Et c’est ce qui fait, la force de son film . En artiste et cinéaste témoin de son temps, Lucas Belvaux cherche à instaurer entre lui et le spectateur « un dialogue intime » sur des questions de société qui l’interpellent « j’ai la faiblesse de penser que ce qui m’interpelle intéresse mes semblables, que ce qui m’interroge les interroge aussi » . Et en ce sens sa Note d’intention est révélatrice « ça se passe ici , en France, chez nous , chaque jour. Un discours se banalise , une parole se libère disséminant une parole abjecte qui dérange de moins en moins C’est une marée qui monte , qui érode les défenses, les digues. C’est un discours qui change selon ceux à qui il s’adresse , qui s’adapte à l’époque , qui caresse dans le sens de tous les poils.Un discours qui retourne les mots , les idées , les idéaux. Qui les dévoie.

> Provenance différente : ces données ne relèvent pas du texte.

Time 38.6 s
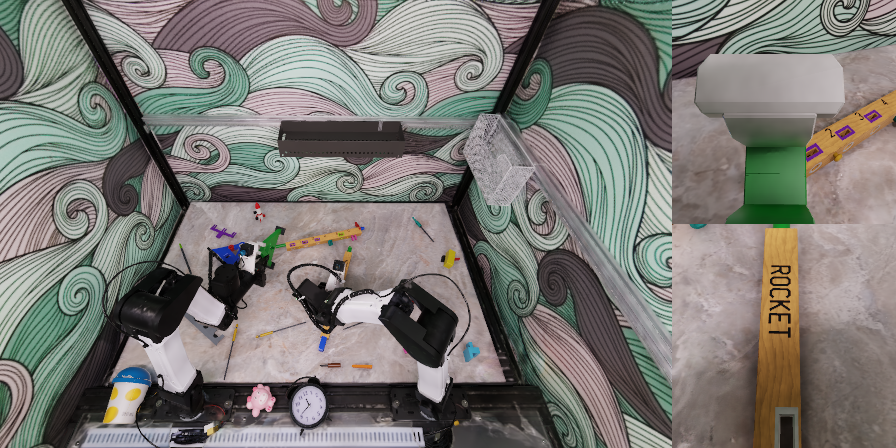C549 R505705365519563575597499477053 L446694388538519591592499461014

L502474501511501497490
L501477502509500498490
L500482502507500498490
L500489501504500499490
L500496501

Un discours qui dresse les gens les uns contre les autres . Et les gens glissent imperceptiblement d’abord, puis plus franchement. De la solitude au ressentiment, du ressentiment à la peur , de la peur à la haine, puis à la révolution Nationale. On le dit , on en parle , on le montre et pourtant rien n’y fait. Sentiment de déjà vu, d’impuissance aussi . De sidération. Impression d’avoir tout essayé . Que chaque mot , que toute tentative de s’opposer se retourne contre celui qui la tente… » .
CHEZ NOUS de Lucas Belvaux -2017- Durée : 1h 54-
Avec : Emilie Dequenne, André Dussollier , Guillaume Gouix, Catherine Jacob , Patrick Descamps, Anne Marivin, Charlotte Talpaert …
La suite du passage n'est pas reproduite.